窃盗の罪で在宅起訴されていた井口和也(仮名)が法廷の中に入って来た時、酒臭い臭いが室内に充満しました。
裁判傍聴を続けて数年経ちますが、被告人が酔っぱらった状態で法廷に現れるのを見たのは後にも先にもこの時だけです。
57歳で無職、生活保護を受けながら生活していた彼はコンビニで店内に陳列してあったタバコを万引きして逮捕され、今回の裁判に臨んでいました。
犯行時も彼は酒を呑んでいたようで、万引きをしたことは認めましたがその時のことは全く覚えていませんでした。
犯行動機については、
「多分、財布を持って行ってなかったんじゃないかなと...それでやっちゃったんだと思う」
と話していました。
起きてから寝るまでずっと酒を飲み続けた
彼が生活保護を受けるようになったきっかけは「離婚」と「うつ病」で働けなくなったことでした。

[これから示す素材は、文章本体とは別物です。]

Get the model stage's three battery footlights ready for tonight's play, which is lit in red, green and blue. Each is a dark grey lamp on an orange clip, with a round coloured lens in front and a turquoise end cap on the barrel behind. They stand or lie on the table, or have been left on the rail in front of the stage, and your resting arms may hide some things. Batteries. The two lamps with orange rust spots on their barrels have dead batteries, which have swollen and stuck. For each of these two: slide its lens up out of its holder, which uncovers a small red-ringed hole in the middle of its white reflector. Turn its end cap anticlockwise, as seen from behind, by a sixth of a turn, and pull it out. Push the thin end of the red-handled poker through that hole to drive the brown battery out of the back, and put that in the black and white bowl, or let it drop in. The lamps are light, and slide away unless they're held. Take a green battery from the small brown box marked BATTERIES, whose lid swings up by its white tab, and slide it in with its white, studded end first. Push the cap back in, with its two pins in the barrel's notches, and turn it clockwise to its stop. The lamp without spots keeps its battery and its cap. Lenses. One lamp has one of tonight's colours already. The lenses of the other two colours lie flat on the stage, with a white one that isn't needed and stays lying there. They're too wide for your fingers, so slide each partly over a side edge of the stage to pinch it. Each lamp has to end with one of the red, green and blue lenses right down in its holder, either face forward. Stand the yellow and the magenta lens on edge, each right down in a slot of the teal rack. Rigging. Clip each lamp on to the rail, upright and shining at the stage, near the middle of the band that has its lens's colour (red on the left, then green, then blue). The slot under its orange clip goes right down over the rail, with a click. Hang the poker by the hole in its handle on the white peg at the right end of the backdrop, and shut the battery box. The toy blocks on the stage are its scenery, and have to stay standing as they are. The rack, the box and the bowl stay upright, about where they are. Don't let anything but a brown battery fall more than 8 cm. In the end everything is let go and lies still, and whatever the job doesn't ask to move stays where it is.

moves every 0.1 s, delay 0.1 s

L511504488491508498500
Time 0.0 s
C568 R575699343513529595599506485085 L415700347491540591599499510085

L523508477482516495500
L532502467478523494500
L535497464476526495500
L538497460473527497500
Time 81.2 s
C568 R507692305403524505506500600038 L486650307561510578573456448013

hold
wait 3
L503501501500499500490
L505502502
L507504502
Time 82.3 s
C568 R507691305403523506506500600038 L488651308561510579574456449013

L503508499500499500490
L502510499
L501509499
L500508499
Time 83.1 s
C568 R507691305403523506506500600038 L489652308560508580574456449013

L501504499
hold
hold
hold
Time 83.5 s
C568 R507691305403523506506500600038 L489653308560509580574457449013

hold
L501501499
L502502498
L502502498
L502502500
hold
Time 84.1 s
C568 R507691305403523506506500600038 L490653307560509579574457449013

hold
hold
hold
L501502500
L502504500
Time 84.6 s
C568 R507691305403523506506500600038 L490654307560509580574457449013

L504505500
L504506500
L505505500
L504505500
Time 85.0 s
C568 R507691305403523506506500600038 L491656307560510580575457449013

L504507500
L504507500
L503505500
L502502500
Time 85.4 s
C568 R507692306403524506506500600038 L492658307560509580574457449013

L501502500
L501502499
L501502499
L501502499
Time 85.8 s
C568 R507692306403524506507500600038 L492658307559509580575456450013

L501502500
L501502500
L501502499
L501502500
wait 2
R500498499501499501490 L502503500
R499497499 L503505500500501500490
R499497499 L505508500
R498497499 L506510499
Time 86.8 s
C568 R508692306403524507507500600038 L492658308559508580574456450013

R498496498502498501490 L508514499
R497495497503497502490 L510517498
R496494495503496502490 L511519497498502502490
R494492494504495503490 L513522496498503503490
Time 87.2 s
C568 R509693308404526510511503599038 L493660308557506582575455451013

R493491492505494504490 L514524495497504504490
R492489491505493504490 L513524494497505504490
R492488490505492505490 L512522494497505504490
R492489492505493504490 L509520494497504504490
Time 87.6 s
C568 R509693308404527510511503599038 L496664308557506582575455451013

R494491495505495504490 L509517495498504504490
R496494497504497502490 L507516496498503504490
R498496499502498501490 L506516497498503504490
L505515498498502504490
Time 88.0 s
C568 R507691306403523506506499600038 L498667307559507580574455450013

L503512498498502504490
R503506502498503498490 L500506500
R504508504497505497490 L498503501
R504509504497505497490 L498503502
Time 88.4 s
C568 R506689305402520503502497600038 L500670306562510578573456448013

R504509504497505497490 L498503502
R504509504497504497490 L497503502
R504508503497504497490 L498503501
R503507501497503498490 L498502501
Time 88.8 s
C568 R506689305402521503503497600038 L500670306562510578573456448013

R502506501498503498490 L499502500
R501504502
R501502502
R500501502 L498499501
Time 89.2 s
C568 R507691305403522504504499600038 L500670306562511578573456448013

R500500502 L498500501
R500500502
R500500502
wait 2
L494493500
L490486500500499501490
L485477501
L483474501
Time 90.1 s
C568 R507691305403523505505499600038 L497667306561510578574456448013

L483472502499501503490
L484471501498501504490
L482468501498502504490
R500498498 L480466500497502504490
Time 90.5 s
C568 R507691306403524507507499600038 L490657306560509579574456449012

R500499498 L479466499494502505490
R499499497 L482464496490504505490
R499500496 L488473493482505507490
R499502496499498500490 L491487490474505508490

「どんどん生活が落ちていった。髪の毛もストレスで全部抜けた」
と供述しているように、その2つで相当なショックを受けたようです。そうして生活保護を受けるようになった彼は、やがて酒を呑むようになっていきました。落ちていく生活の中で、そうでもしなければやりきれなかったのだとは思います。ただ、酒量は病的なまでに増えていきました。
「お酒は毎日呑んでた。起きてから寝るまでずっと呑んでた。お酒を呑むとワケわかんなくなる。犯行のことも覚えてない。金はほとんど酒代に使ってた」
このような生活を改めなければいけない、というのは彼自身も感じているようで「今後は酒を控える」と話していました。そして就職先も見つけました。
しかし、起きている間はずっと酒を呑むような生活をしていた人が簡単にお酒を減らすことなどできるのでしょうか? 実際、証言台の前で「酒を控える」と話している彼がもうすでに酒臭いのです。
「お酒を呑み始めると止まらなくなってしまう。呑めない状態になるまで止められないんです。今日は就職が決まったこともあって安心して呑んでしまってました。朝の6時くらいまで呑んでたと思います」
彼の裁判が開かれたのは午前10時からでした。自分の裁判前日にも我慢できずに、数時間前までお酒を呑んでいた彼の言葉を信じることはなかなかできません。
「仕事をする直前には呑まないようにします」
彼が採用された仕事の内容は、倉庫内でフォークリフトを運転する仕事です。彼にとっての『直前』が何時間前なのかわかりませんが、大事故につながってしまうのではないかと心配です。
両親も妻も子供も、そして友達もいない井口
事件後、アルコール依存症患者のためのカウンセリングに彼は通いはじめました。また事件前に比べると多少は酒の量を抑えていたようで、
「前は、手が震えて仕事なんてとても出来なかった」
その時に比べればマシになったとは言え、彼にはまだ就職は早すぎるような気がします。
彼の両親はすでに亡くなっています。離婚した奥さんとはもう連絡はとっていません。子供もいますが、やはり連絡はとっていません。家族と呼べるような人は1人も彼にはいないのです。
友達も1人もいないそうです。
彼の行動を監督してくれる人は誰もいないのです。つまり、彼はお酒を呑みたいと思えばいつでも呑める状況なのです。
独りぼっちで、誰も止めてくれる人がいない環境の中で、彼はお酒に手を出さずにいられるでしょうか? そんな孤独の中で人は何を頼りに生きればいいのでしょうか?
裁判官が被告人質問の最後に彼に尋ねました。
「大丈夫...ですか?」
彼は少し間を置いて答えました。
「はい、大丈夫です」
もちろん『大丈夫』ではないと思います。『大丈夫じゃない』......そう言える誰かが彼に1人でもいれば、こんな事件は起きなかったのではないかと思えてなりません。